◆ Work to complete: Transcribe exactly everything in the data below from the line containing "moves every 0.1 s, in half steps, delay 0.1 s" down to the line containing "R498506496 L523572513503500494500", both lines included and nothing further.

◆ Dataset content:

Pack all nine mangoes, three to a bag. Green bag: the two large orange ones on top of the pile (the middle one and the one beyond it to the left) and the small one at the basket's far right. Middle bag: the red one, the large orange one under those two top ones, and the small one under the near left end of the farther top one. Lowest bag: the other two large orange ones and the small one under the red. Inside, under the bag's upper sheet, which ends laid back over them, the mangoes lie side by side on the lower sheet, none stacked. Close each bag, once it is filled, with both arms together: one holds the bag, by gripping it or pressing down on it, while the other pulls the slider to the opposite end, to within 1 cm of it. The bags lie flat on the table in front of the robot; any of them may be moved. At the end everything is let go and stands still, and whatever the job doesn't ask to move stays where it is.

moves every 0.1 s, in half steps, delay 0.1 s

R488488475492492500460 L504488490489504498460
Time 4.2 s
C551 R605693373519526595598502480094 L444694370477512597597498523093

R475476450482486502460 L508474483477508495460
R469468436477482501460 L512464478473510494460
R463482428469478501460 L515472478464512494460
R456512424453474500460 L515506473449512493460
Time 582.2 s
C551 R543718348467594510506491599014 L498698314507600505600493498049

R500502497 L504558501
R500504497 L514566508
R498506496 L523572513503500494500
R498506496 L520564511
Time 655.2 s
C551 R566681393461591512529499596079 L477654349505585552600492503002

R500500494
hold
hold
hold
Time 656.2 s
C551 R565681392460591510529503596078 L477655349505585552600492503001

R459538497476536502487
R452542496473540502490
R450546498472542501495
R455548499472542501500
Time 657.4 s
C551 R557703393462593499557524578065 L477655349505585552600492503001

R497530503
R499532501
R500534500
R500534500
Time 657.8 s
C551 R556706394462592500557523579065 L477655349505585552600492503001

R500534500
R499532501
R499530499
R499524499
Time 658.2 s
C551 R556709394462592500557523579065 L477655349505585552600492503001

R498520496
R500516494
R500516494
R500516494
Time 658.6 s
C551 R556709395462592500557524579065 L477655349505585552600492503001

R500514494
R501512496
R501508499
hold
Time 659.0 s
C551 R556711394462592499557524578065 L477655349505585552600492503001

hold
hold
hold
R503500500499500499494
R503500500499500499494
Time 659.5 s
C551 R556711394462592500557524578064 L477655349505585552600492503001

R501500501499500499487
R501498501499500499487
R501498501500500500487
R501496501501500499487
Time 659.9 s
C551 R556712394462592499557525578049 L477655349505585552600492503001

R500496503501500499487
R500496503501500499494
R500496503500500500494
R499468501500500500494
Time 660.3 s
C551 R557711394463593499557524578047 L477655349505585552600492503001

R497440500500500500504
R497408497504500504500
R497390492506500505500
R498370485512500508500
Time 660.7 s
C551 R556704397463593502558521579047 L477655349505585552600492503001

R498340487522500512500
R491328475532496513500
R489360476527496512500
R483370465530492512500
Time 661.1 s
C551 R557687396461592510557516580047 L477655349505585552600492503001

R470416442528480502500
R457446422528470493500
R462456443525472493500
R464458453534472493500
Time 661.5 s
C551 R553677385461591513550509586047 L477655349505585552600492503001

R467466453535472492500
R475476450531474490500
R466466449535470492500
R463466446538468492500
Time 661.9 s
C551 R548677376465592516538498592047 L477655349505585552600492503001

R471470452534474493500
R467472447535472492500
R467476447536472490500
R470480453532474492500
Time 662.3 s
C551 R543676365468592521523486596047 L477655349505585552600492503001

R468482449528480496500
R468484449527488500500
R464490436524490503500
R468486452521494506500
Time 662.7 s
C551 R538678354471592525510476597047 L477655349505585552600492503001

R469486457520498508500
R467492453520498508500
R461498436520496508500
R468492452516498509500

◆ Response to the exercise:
moves every 0.1 s, in half steps, delay 0.1 s

R488488475492492500460 L504488490489504498460
Time 4.2 s
C551 R605693373519526595598502480094 L444694370477512597597498523093

R475476450482486502460 L508474483477508495460
R469468436477482501460 L512464478473510494460
R463482428469478501460 L515472478464512494460
R456512424453474500460 L515506473449512493460
Time 582.2 s
C551 R543718348467594510506491599014 L498698314507600505600493498049

R500502497 L504558501
R500504497 L514566508
R498506496 L523572513503500494500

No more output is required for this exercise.